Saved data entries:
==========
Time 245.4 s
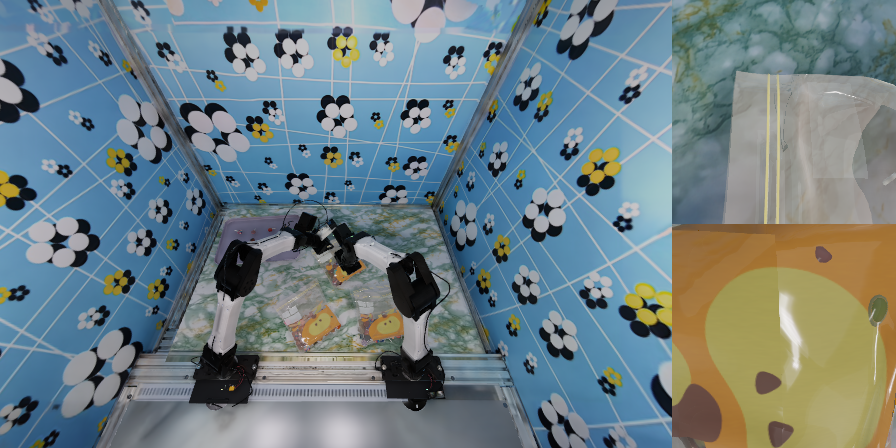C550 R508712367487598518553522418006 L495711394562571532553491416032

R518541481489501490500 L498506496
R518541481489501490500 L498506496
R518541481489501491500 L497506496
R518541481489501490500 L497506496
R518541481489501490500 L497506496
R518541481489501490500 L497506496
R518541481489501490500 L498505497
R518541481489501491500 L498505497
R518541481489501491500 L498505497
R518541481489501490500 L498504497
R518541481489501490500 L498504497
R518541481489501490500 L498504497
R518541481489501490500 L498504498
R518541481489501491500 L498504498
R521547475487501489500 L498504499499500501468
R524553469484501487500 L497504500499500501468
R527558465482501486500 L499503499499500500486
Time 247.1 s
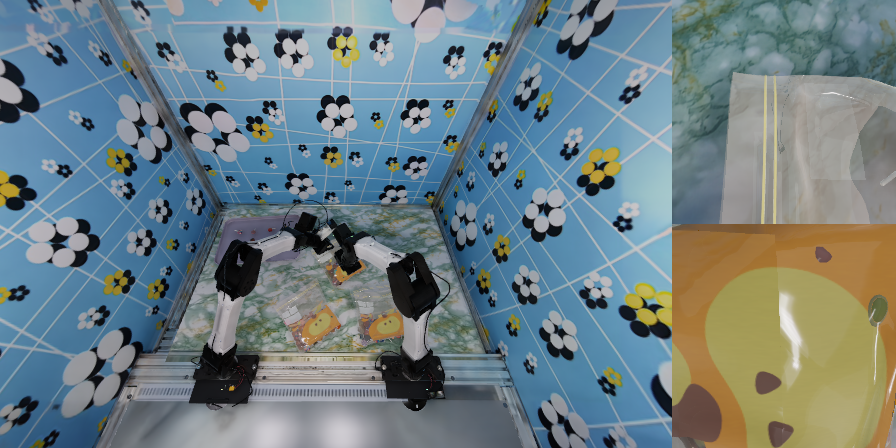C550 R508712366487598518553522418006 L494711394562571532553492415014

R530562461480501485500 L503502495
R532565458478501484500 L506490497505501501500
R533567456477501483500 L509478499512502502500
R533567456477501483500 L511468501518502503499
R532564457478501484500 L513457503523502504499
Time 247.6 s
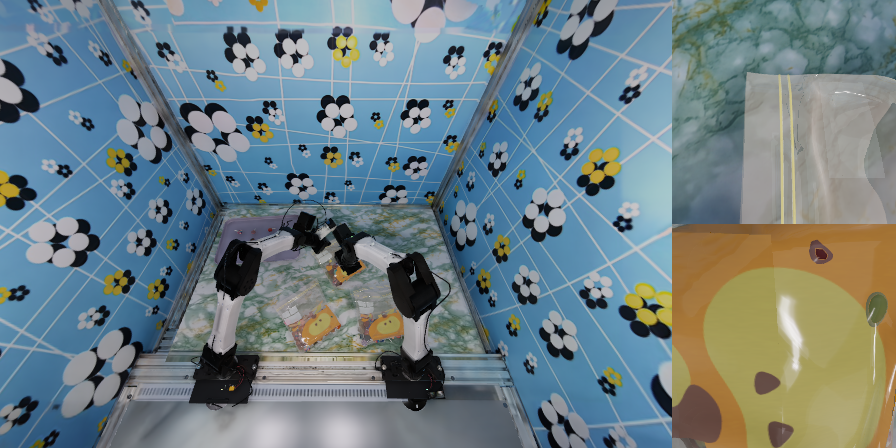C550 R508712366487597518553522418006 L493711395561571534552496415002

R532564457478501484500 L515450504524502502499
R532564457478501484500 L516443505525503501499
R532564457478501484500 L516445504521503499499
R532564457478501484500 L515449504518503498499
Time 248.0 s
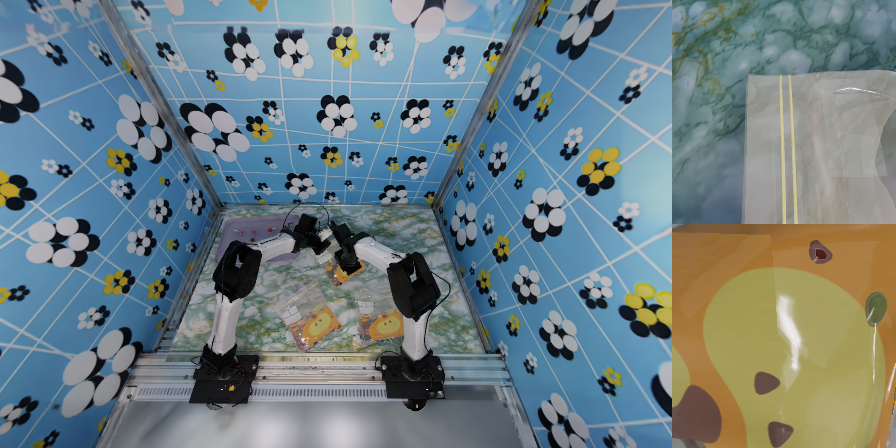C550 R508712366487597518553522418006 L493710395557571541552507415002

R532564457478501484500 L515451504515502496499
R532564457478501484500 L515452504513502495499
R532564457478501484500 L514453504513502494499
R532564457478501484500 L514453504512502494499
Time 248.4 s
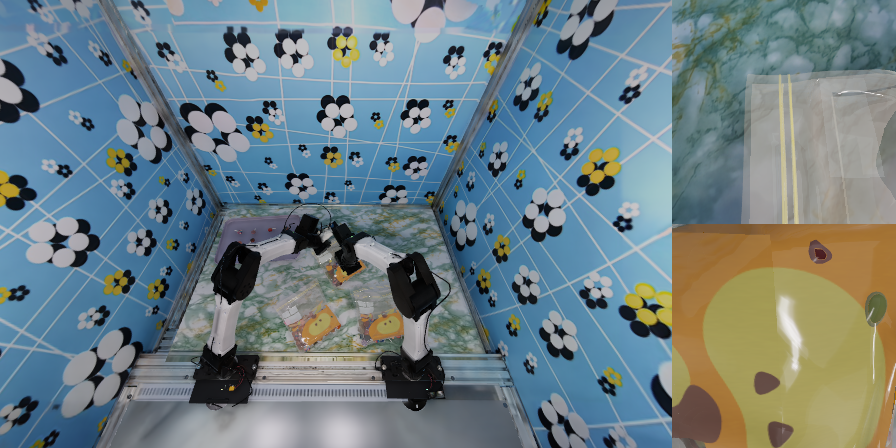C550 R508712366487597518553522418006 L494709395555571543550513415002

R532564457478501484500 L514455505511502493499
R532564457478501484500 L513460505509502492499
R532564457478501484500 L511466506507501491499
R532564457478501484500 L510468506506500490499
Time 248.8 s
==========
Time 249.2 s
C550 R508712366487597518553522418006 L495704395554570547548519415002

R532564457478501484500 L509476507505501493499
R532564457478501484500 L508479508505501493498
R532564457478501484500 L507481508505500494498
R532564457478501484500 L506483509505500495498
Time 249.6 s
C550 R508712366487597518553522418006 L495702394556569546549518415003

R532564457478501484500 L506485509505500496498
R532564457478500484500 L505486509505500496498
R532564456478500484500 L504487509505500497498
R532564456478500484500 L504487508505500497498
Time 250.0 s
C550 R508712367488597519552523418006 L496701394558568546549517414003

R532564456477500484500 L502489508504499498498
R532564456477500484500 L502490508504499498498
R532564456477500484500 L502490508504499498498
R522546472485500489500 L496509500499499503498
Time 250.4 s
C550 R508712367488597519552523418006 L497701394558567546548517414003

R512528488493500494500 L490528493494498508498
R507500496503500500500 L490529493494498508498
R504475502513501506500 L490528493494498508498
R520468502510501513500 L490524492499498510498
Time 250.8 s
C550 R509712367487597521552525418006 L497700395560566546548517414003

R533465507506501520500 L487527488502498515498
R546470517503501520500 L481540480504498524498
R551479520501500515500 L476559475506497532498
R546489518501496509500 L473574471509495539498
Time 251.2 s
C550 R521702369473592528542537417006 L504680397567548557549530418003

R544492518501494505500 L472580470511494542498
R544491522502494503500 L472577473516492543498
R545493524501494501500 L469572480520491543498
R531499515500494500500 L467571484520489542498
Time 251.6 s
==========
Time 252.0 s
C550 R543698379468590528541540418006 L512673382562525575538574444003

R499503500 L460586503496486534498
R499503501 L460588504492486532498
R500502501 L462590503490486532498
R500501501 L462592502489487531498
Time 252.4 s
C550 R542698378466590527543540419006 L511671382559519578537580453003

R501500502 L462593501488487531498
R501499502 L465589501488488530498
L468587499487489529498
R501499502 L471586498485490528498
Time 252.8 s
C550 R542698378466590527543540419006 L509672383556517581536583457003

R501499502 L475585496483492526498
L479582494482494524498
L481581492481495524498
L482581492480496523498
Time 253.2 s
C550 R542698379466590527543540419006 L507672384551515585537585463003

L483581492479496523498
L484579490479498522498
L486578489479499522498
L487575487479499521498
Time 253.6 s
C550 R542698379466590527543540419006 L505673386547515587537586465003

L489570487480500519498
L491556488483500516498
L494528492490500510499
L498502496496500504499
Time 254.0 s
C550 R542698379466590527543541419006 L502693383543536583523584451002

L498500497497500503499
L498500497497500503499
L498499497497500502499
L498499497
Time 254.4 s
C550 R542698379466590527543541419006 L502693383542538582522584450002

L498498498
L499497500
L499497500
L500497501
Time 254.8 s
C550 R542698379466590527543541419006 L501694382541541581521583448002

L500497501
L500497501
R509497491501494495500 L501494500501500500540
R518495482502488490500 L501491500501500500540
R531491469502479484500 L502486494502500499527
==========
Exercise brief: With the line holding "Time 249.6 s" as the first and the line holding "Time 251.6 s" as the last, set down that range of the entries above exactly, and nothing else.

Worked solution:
Time 249.6 s
C550 R508712366487597518553522418006 L495702394556569546549518415003

R532564457478501484500 L506485509505500496498
R532564457478500484500 L505486509505500496498
R532564456478500484500 L504487509505500497498
R532564456478500484500 L504487508505500497498
Time 250.0 s
C550 R508712367488597519552523418006 L496701394558568546549517414003

R532564456477500484500 L502489508504499498498
R532564456477500484500 L502490508504499498498
R532564456477500484500 L502490508504499498498
R522546472485500489500 L496509500499499503498
Time 250.4 s
C550 R508712367488597519552523418006 L497701394558567546548517414003

R512528488493500494500 L490528493494498508498
R507500496503500500500 L490529493494498508498
R504475502513501506500 L490528493494498508498
R520468502510501513500 L490524492499498510498
Time 250.8 s
C550 R509712367487597521552525418006 L497700395560566546548517414003

R533465507506501520500 L487527488502498515498
R546470517503501520500 L481540480504498524498
R551479520501500515500 L476559475506497532498
R546489518501496509500 L473574471509495539498
Time 251.2 s
C550 R521702369473592528542537417006 L504680397567548557549530418003

R544492518501494505500 L472580470511494542498
R544491522502494503500 L472577473516492543498
R545493524501494501500 L469572480520491543498
R531499515500494500500 L467571484520489542498
Time 251.6 s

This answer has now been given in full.